Digging deeper into the behavioral mechanisms explaining our results, we found that friends were quicker to herd on positive ratings and to come to their friends’ rescue when those friends’ ideas were poorly rated. This implies that the structure of social networks helps guide the structure of ratings bubbles. As websites like Facebook and Google encourage more social ratings — “likes” or “+1” indications by friends and more shared endorsements or “friendorsements” in advertising — the likelihood that social influence bias will propel ratings bubbles is increased.

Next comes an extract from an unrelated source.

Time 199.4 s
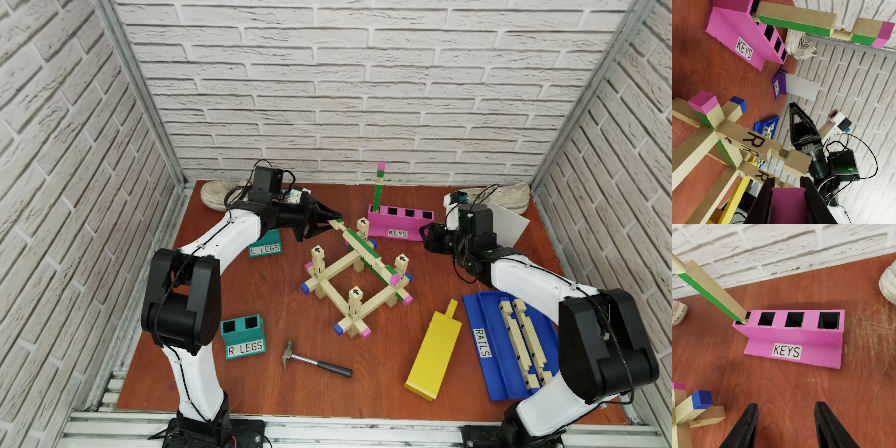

Our experimental manipulations increased total turnout, which, when combined with the general preference for positivity on the site, pushed scores even higher. But we also found evidence that our manipulations actually changed people’s opinions, rather than simply inspiring more positively predisposed raters to rate. How do we know? We analyzed the changes in turnout (the likelihood of rating) and in positivity (the proportion of positive ratings). We wanted to know whether the ratings changes that the experiment produced could simply be explained by more positively predisposed people providing ratings, or alternatively whether more negatively predisposed people were actually changing their ratings to positive ones. What we found was that the latter was taking place. Negative raters were becoming positive raters. Opinions were changing.
Now consider this positive opinion change along with the herding effects already discussed. It is clear why our results concerned us when we thought about them in the context of large-scale, opinion-aggregation tasks in society. We happened to conduct the analysis during the 2012 U.S. presidential election. As we heard electoral poll results of likely voters on the radio, we couldn’t help but wonder: Do these types of polls predict or rather drive election results?
Many of our recent economic crises have herding and bubbles at their core — from housing to mortgage-backed securities. Understanding how herding and bubbles work is the first step toward averting their effects in a multitude of settings. More theoretical and experimental research on social influence bias and the ratings bubbles that result from it could therefore contribute not only to the management and marketing of online ratings and the user design of ratings sites but also to policies that keep human social systems from running off the rails. Policy makers and website designers should focus on understanding herding scientifically and creating policies and website designs that short-circuit herding behaviors and help prevent ratings bubbles. It is possible that such policies could reduce herding biases in everything from elections to equity markets and beyond.